An example of a plot of the cantilever deflection as a function of the deflection force. In this case the length of the cantilever length is 4752.6 µm, the diameter is 18.5 µm, and the mass of the support chip is 4.034 mg. The length of the support chip is 7227 µm. The deflection force varies from 3.6 µN to 5.7 µN.

When plotted, the data in Fig. 7 can be fitted using a linear function (dashed line in Fig. 7). The coefficient of determination is 0.98. The slope of the plot is 260.46 m/N meaning that the inverse of the slope of this data, i.e. the stiffness of the cantilever, is evaluated to be 3.48 × 10⁻³ N/m.

However, before computing the flexural modulus the circularity and porosity of the fibres must be taken into consideration. There are two reasons for this: (1) the cross-sectional shape can differ from fibre to fibre and (2) lax fibres are known to have porosity (hollowness) known as a lumen^24,25. Both these issues will affect the accuracy of the mechanical modelling if a cylindrical fibre approximation is considered—as do many authors^26,27. Indeed, Hanninen et al.²⁸ pointed out the potential impact of the lumen hollowness of the fibres on the mechanical properties.
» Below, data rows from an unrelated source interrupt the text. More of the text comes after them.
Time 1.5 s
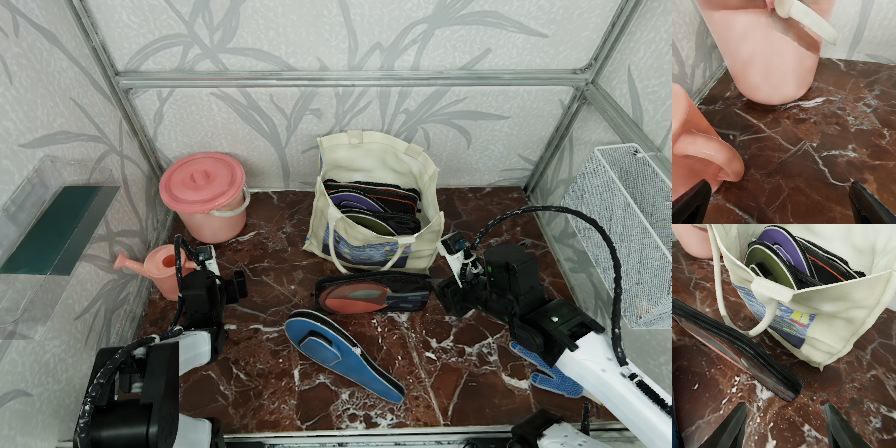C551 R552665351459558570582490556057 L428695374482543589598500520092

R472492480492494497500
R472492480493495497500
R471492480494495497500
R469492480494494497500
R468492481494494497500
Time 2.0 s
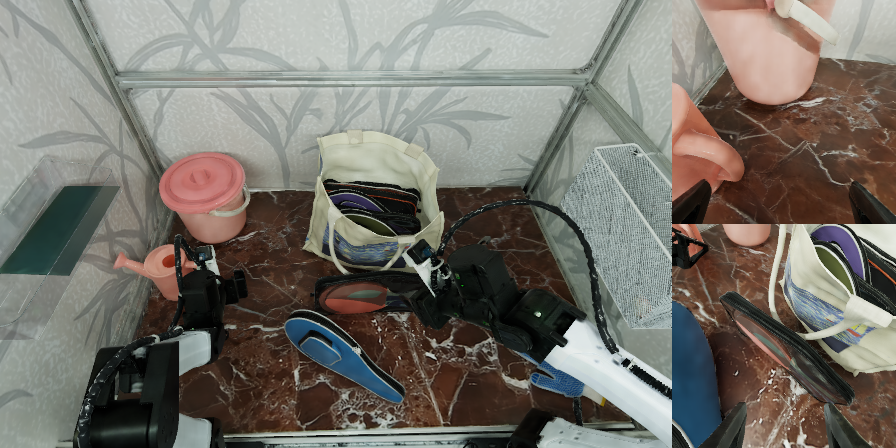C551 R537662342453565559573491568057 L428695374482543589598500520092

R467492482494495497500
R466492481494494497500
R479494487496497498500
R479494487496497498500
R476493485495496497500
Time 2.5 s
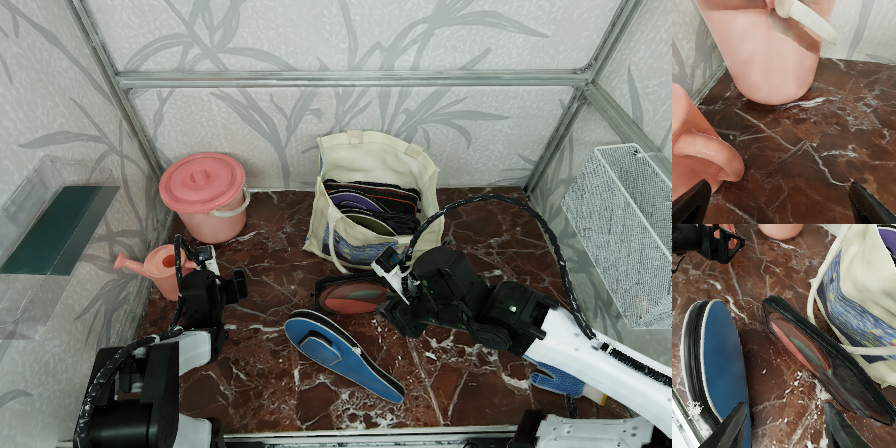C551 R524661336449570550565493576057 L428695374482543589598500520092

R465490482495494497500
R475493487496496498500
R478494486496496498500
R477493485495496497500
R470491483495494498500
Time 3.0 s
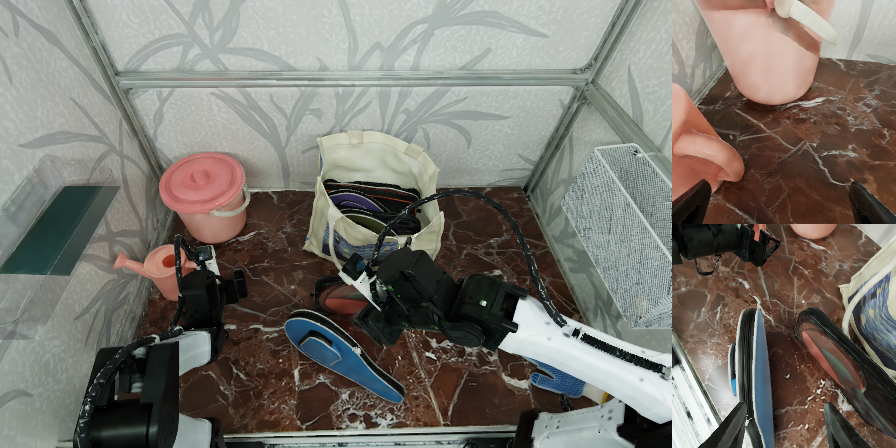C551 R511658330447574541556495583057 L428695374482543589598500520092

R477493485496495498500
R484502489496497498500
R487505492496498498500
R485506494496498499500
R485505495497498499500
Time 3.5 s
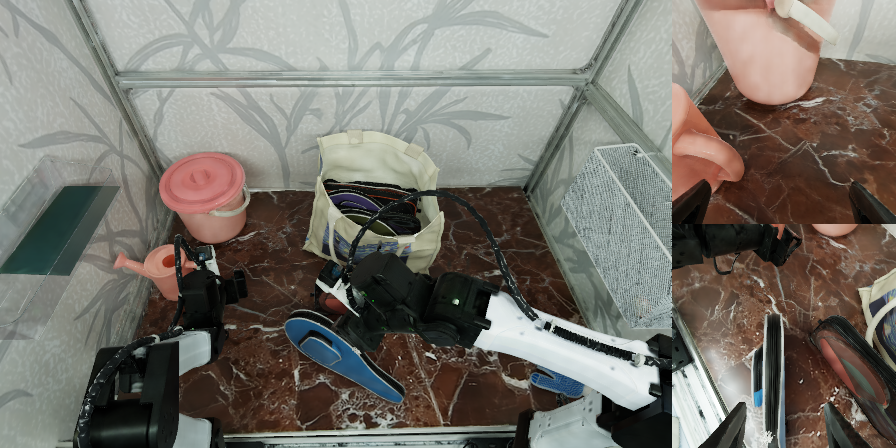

In order to assess these two issues, we have observed the cross section of flax stems used for the study. Cross sections of stem samples were prepared using resin embedding to provide mechanical rigidity for diamond sawing²⁹. Figure 8 shows Images of the flax stem cross section and the fibre bundles.

Figure 8

Images of stem cross section showing the fibres bundles. Images were obtained using (a) digital optical microscopy. The inset to (a) shows a scanning electron microscopy (SEM) image of the cross section of a single flax fibre. (b) Illustrations of the shapes of the observed fibre cross sections.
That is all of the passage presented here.